Нежная и безумная в своей смелости Нигяр! Она пришла, и они простились. Им были видны стоявший на дороге «додж» и американцы, расхаживавшие по краю канавы; над ними склонялись темные ветви старого ореха, которые их закрывали от дороги, и жасминовые кусты полны были одуряющего и колдовского запаха. Щеки Нигяр и ее душистые волосы пахли жасмином, так же как серебряные подвески ожерелья на теплой шее. Глаза ее, сиявшие в полумраке, давали такую силу, что он мог перевернуть машину вверх колесами, если бы Нигяр приказала ему это сделать.

Нет, жизнь прекрасна, и начинать так день — счастье! Он вспомнил сразу же и того человека, ради которого он не пожалел бы своей жизни, — Арифа Захура. Захур в безопасном месте, ушел от своих преследователей. И сразу же перед ним мелькнули широкие темноскулые лица братьев-железнодорожников Али и Кадыра и неугомонной тетушки Мазефы.

В это время Фазлур прочел надпись на столбе, гласившую, что они уже приехали на родину славного Ранджита Сингха[15] — в город Гуджранвалу.

Тут Фазлуром овладел демон смеха. Он фыркал, как шакал, проглотивший кусок мяса с перцем. И было отчего смеяться. Он представил себе, как шпион, в женском платье, избитый и исцарапанный, связанный по рукам и ногам, который ничего не понимал, лежа на угольной платформе, окажется в Гуджранвале. Он не удержался: смех молодого горца был звучен и искренен.

Гифт сказал ему:

— Что ты смеешься? Скажи, и мы хотим смеяться, если это действительно смешно...

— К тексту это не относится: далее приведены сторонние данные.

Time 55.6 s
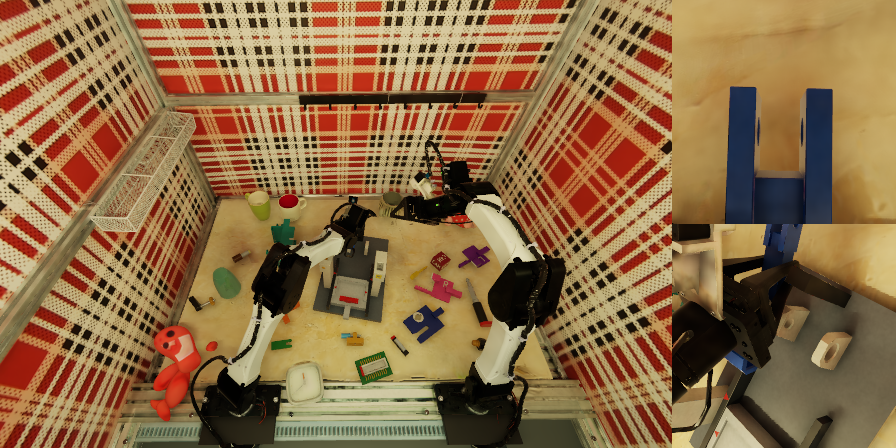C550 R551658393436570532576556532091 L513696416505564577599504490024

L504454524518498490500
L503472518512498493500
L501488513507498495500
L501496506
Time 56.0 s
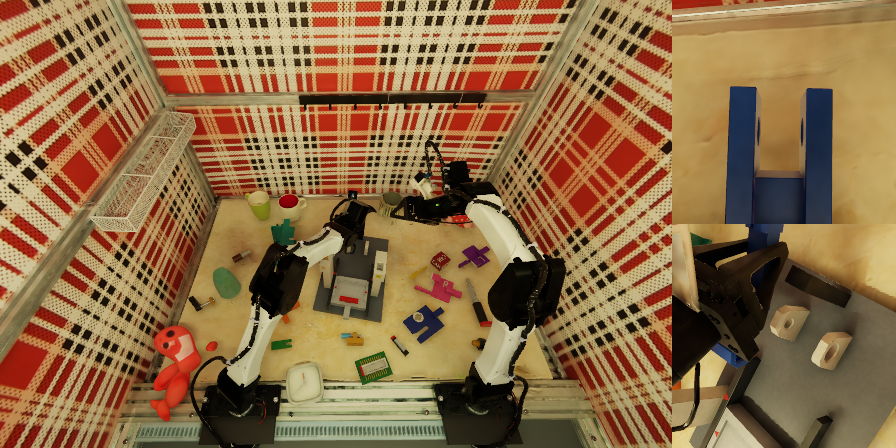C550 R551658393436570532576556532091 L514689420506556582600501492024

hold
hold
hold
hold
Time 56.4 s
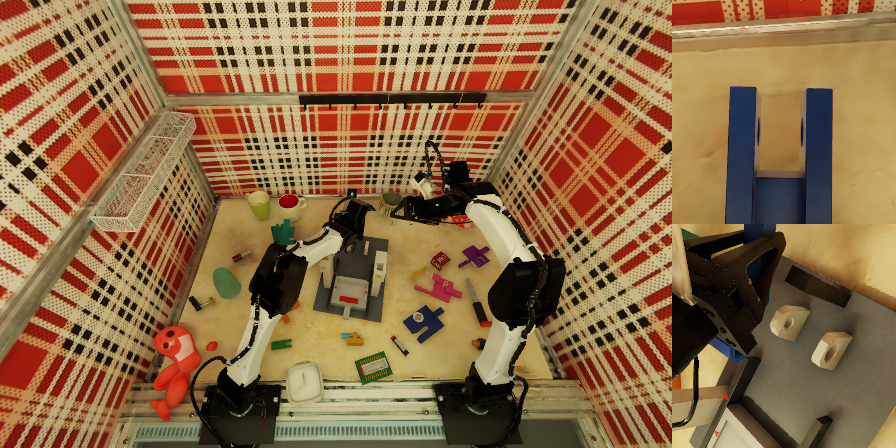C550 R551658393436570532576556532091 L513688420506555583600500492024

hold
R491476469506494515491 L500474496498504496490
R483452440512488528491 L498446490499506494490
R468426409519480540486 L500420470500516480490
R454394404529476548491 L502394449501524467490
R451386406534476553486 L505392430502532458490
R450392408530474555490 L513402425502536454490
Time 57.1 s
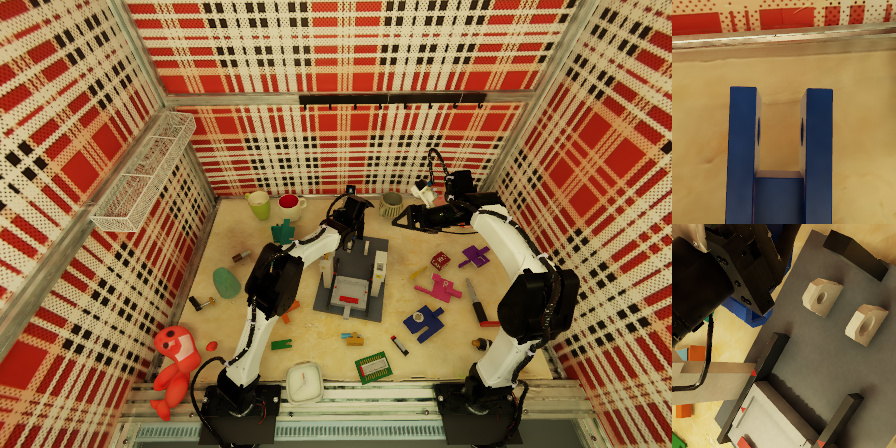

Фазлур неожиданно для себя понял, что отныне он не может быть искренен с этими чужими ему людьми, потому что не может же он им рассказать, что произошло перед отъездом, про шпиона, смотрящего на звезды, барахтаясь на своем неуютном ложе.

Рассказать можно про звезды, но не про него. И Фазлур рассказал им совсем другое, напустив на себя вид глуповатого горского парня, который слышал в детстве много удивительных историй от своих дяди и тети или от старого деда.

— Я сейчас увидел медвежью шкуру, лежавшую на земле, ее, видно, продают, и вспомнил, как у нас в горах лисица надула медведя. Раз он сказал лисе: «Как бы так близко увидеть звезды, чтобы можно было их хорошо рассмотреть?» — «Стой внизу, — сказала лиса, — а я попробую достать их». И он ждал под скалой, а она влезла на скалу, выбрала здоровый камень и бросила его медведю на голову. Он упал и чуть не умер от боли и страха. Она спустилась вниз и стала хлопотать около него. Когда он пришел в себя, лиса притворно захныкала: «Ох, и трудно мне было сорвать звезду. Вот я всю лапу обожгла. Ну, рассмотрел ли ты ее вблизи?» — «Я видел столько звезд сразу перед собой, — сказал, охая, медведь, — и скажу тебе только одно: они очень тяжелые и крупные. Когда звезда ударилась о мою голову, она разбилась на множество звезд, но их невозможно было рассмотреть подробно, так быстро они погасли...» И он поблагодарил лису, что она по-дружески исполнила его желание... Она же сказала: «Ты теперь единственный в мире медведь, который видел звезды близко». И он всем потом с гордостью хвастал, потому что наши горные медведи глупые.